NHC-treatment resulted in a population with a negatively-skewed, diversified fitness

Based on our finding that NHC-treated VEEV has a minor replication-competent population with increased sequence diversity, we sought to measure the extent of growth defects resulting from those mutations. To test this, we established a viral growth kinetic assay for single infectious units using rVEEV TC-83-dR, which, as stated previously, allows us to use the expression of the EGFP as a surrogate for viral replication. To evaluate growth variations, we determined the maximum growth rate (gr, the maximum slope of EGFP expression) and the Area Under the Curve (AUC) of the EGFP expression from individual wells (Fig. 5A) infected with virus at 0.5 TCID50/well. Under this condition, approximately 20–30% of wells were positive for viral infection, implying that most virus-positive wells began with a single infectious unit. We found that NHC-treated TC-83 virus population showed a significant decrease in viral replication with a negative skewing with respect to gr and AUC in the histogram analysis (Fig. 5B and C). For example, the growth rate and AUC of the NHC 10 µM-treated group was reduced by 20% compared to the mock group. Inversely, other time-associated kinetic parameters such as the lag time (the time intercept between the regression line associated with the gr calculation and the baseline defined by the first point in the calculation zone, defined as ‘LagC’) and time at maximum growth rate (t_gr) were increased, indicating a delayed replication of the NHC-treated populations compared to the mock-treated group (Supportive Fig. 2). At the individual level, however, approximately 44–55% of the single isolates from NHC-conditioned virus exhibited growth rates similar to the untreated group (mean ± 1 x S.D.).

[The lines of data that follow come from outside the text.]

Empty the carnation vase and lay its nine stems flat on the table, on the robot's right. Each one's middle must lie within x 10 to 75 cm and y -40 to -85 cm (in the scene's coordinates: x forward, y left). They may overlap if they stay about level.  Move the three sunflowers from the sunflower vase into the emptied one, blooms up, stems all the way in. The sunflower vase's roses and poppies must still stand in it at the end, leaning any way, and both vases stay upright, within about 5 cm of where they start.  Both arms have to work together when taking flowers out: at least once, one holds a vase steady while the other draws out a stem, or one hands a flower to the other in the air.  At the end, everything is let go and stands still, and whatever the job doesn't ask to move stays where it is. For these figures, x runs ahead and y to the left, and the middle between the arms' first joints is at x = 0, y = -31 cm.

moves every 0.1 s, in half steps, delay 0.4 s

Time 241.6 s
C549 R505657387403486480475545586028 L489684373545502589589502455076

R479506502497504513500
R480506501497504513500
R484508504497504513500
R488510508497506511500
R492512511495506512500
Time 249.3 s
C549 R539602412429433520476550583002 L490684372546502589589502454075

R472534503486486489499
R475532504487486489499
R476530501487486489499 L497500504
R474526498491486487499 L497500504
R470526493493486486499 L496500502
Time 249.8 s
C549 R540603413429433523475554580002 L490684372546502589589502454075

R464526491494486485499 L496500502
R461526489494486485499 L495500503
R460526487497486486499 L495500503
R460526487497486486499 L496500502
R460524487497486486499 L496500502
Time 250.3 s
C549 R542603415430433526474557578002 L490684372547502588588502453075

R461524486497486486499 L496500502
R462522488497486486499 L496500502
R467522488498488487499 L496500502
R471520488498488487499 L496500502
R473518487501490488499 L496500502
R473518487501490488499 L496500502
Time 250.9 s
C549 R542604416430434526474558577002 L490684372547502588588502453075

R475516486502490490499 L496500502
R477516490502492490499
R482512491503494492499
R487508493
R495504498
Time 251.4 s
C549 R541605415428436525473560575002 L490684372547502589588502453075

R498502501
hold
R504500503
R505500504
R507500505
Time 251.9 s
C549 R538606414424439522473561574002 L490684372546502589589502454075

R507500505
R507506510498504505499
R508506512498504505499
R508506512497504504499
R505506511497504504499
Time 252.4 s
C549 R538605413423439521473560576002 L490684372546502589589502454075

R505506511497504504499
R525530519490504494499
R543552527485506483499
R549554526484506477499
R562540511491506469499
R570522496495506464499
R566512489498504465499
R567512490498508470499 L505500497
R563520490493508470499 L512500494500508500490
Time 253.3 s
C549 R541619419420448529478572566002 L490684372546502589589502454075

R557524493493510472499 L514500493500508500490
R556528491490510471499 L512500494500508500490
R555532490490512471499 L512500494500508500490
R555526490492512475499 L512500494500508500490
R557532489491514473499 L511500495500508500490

These results demonstrate that even though NHC treatment did not result in an extinction of virus within a single round of treatment, the minor replication-competent population produced from treatment with NHC has a negatively skewed, yet diversified growth rate.

Figure 5
figure 5

Phenotypic effect of mutations induced by NHC on viral replication. Cells plated in a 384-well plate were infected with rVEEV TC-83-dR at 0.5 TCID50/well and the expression of EGFP was monitored in a plate reader with a live culture mode. (A) A representative growth curve of rVEEV TC-83-dR shown for demonstration of growth parameters. Distribution of growth rate (gr) (B) and AUC (C) of mock- or NHC- treated infectious populations. P values were from one-way ANOVA test with Brown-Forsythe method. (n  = 63,39, and 22 for the mock, 10, and 50 µM NHC treated groups.) Dotted and solid lines represent the median and top and bottom 25% percentile in each group and the shaded areas indicate mean ± 1 x S.D from the mean of the mock-treated group.